I have columns of data that represent independent variables a,b,c and two dependent variables x,y in a non linear system.

I want to be able to predict x and y given a,b,c. Matlab has a newrb function that does this well. I have not been able to find how to do it in Julia. I have looked at Surrogates and basis function expansions and I can’t see how to set it up

Thanks

What have you tried, and what was the problem? Try to put together a minimal runnable example to illustrate what you are trying to do.

Thanks for the reply. I keep thinking it should be simple.One independent one dependent.

I have data x vs y and I want to input x and get y. This works fine

using Surrogates

x=[0.0035, 0.0045, 0.0175, 0.0585, 0.068, 0.0935, 0.165, 0.2125, 0.241, 0.3615, 0.474, 0.4985, 0.5815, 0.646, 0.654, 0.723, 0.79, 0.837, 0.8731, 0.883, 0.888, 0.8973, 0.9489, 0.9707, 0.9825]

y=[0.0205, 0.0275, 0.1315, 0.305, 0.3615, 0.411, 0.52, 0.5455, 0.5675, 0.606, 0.6505, 0.6555, 0.697, 0.729, 0.731, 0.776, 0.82, 0.852, 0.8817, 0.8885, 0.893, 0.9012, 0.9502, 0.9715, 0.9835]

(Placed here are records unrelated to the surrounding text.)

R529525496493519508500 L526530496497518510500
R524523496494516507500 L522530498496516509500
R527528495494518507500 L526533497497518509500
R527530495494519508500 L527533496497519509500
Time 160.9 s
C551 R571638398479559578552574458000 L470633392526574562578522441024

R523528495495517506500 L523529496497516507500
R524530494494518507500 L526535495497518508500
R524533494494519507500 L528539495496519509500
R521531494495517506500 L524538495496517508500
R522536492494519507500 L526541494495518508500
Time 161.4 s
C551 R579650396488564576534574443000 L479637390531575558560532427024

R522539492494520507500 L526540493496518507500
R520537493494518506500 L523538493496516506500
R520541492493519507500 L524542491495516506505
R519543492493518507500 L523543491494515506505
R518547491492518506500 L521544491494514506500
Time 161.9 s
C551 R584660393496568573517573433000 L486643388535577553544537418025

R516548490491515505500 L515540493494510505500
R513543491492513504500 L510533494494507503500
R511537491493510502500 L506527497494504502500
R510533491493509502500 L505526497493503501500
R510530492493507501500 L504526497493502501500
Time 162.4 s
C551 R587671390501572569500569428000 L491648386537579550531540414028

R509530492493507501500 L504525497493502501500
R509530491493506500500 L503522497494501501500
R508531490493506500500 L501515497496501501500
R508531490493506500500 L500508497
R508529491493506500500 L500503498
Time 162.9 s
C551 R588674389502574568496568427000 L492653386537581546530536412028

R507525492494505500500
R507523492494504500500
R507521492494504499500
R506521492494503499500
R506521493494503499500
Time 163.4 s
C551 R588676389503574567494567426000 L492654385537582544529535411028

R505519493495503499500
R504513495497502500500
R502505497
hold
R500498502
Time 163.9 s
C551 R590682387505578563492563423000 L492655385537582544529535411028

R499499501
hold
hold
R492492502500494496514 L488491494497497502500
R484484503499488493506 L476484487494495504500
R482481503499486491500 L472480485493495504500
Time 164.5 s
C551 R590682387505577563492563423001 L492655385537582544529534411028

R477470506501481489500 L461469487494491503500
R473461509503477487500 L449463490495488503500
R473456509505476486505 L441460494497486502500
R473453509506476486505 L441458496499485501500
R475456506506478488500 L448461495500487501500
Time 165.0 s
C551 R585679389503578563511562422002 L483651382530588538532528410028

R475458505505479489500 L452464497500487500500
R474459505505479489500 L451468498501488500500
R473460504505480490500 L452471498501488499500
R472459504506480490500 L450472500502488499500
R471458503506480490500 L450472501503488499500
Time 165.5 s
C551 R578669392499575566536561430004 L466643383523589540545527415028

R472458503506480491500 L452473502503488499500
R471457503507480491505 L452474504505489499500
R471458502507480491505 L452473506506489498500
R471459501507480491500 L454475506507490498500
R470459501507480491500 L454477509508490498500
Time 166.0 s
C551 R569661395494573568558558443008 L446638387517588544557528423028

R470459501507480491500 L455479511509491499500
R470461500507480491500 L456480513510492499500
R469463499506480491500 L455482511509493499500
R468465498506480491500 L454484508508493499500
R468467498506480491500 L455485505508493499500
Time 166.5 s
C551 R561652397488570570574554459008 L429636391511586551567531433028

interp=RadialBasis(x,y,0,1)

val=interp(.4)

print(val)

now say I have x,y,z data to predict a dependent variable w. how is that set up? how do I pass the values to the function? Thanks

You just need an array of tuples, via `xyz = tuple.(x,y,z)`

, e.g.

```
julia> x, y, z = rand(1000), rand(1000), rand(1000);
julia> w = @. cos(x^2 - y * sin(z*x));
julia> interp = RadialBasis(tuple.(x,y,z), w, [0,0,0], [1,1,1]);
julia> interp((0.2,0.3,0.4))
0.9999134605897768
julia> cos(0.2^2 - 0.3 * sin(0.4*0.2))
0.9998715929517374
```

Nicely done thanks

This isn’t very clear in the Surrogates.jl documentation; if someone wants to make a PR to make the supported datastructures explicit that would be good.